Objection #1: No Way Forward

I am not optimistic that the methodology of this book holds promise for moving beyond intractable political debates today, or untangling thorny puzzles in Christian political theology. Perhaps this is not one of VanDrunen’s intentions. If so, then my critique here is less a critique of VanDrunen, and more a prediction of what success it might have in moving the Christian political theology more broadly. Insofar as one of the strengths of a novel paradigm is that it helps sort extant data more coherently than previous paradigms,[10] VanDrunen’s new Noahic paradigm does not, to my eye, hold much promise.

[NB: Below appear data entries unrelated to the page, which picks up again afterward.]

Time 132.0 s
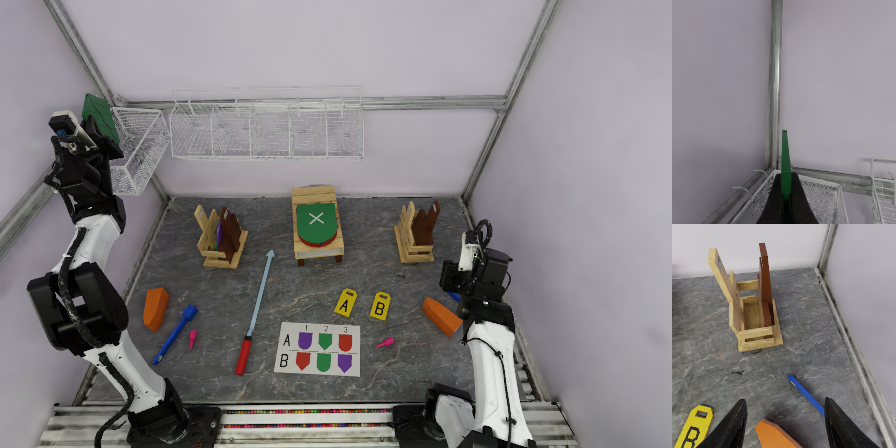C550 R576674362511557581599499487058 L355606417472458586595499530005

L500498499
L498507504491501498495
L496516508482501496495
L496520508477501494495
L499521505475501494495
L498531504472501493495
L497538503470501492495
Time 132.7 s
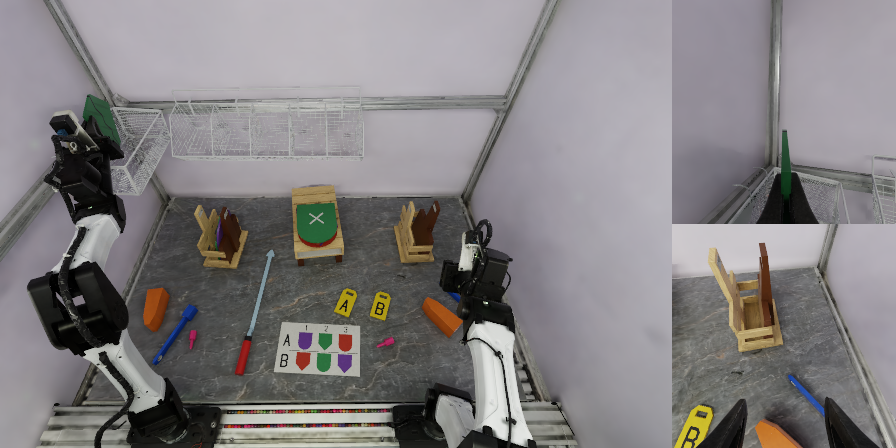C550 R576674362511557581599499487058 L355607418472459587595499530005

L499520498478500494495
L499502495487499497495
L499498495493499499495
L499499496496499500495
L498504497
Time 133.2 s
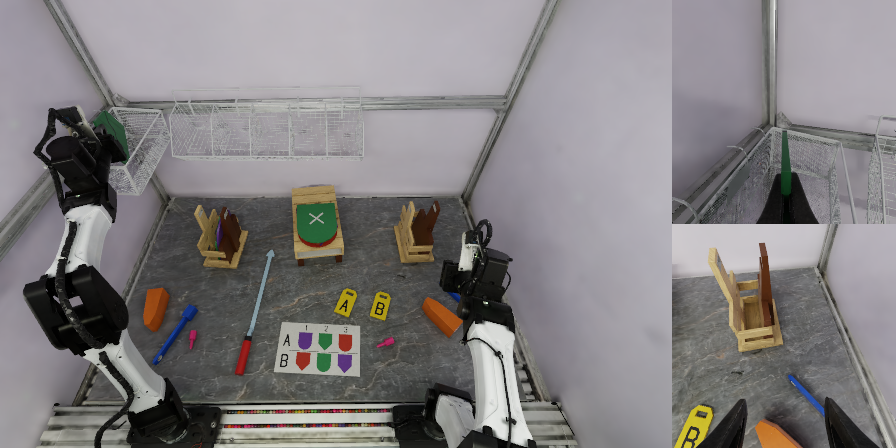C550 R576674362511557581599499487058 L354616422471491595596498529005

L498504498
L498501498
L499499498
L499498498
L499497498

The reason for my skepticism is how skeletal the Noahic covenant actually is, which leaves the connection between it and any social program extremely tenuous and without enough material upon which the desirability of a certain political program can be measured. Earlier generations of Christians realized how skeletal the Natural Law was, but had recourse to the entirety of scripture to shed light upon it. But VanDrunen’s isolation of much of the scriptural witness within a covenant of redemption, instead of a covenant of preservation, blocks that historic move. The result is almost inevitably eisegesis.

Take, for example, VanDrunen’s treatment of Genesis 9:4, which states: “you shall not eat flesh with its life, that is, its blood.” This is part of the Noahic covenant, and therefore, for VanDrunen, of the Natural Law. But it is difficult to see how such a strange commandment might constitute the natural law, and perhaps its strangeness accounts for why VanDrunen neither mentions it with any sustained attention, nor explains its omission.[11]

Yet, if we were to apply VanDrunen’s method of probable entailment from skeletal instruction to this passage, the result might go something like this: the commandment that human beings not eat the lifeblood of animals combined with the fact that the Noahic covenant is between God and every creature, suggests that creatures have rights to be treated in a particular way as well as humans.

We ought therefore to be ardent advocates of humanitarian food production systems, with the attendant regulatory agencies that policy would require. Moreover, given that every creature in the world is a covenant partner with God through the Noahic covenant, we have strong Noahic grounds for a movement of environmental conservationism, perhaps including categorical bans on industrialized farming and a ban on genetically modified poultry, a policy of national parks to preserve segments of creation against privatization and development, strong emissions regulations on auto manufacturers and factories, and perhaps even a Green New Deal to stop the ravages of anthropogenic climate change. In short, by reflection upon that passage, and following VanDrunen’s own method closely, we might produce a social policy that is diametrically opposed to the one VanDrunen advocates.

Of course, an opponent to the policy outlined above might respond that this is altogether too much to infer from one phrase of the Bible, or perhaps even a rather brazen attempt to read one’s own political program into scripture.[12] And they would be correct.

But the critique cuts both ways. If we cannot infer a National Parks program from “you shall not eat flesh with its life, that is, its blood,” or a Green New Deal from “never again shall all flesh be cut off by the waters of a flood,” then it is extremely unlikely that we can we infer a policy of laissez-faire, unregulated economics from “be fruitful and multiply,” or the incoherence of human rights policy from “whoever sheds man’s blood, by man shall his blood be shed.” But that is precisely what VanDrunen takes himself to be doing. If these difficult and perennial questions of political philosophy are to be solved, we shall not solve them by reference to, and probabilistic inference from, the prooftexts provided by the extremely skeletal Noahic covenant.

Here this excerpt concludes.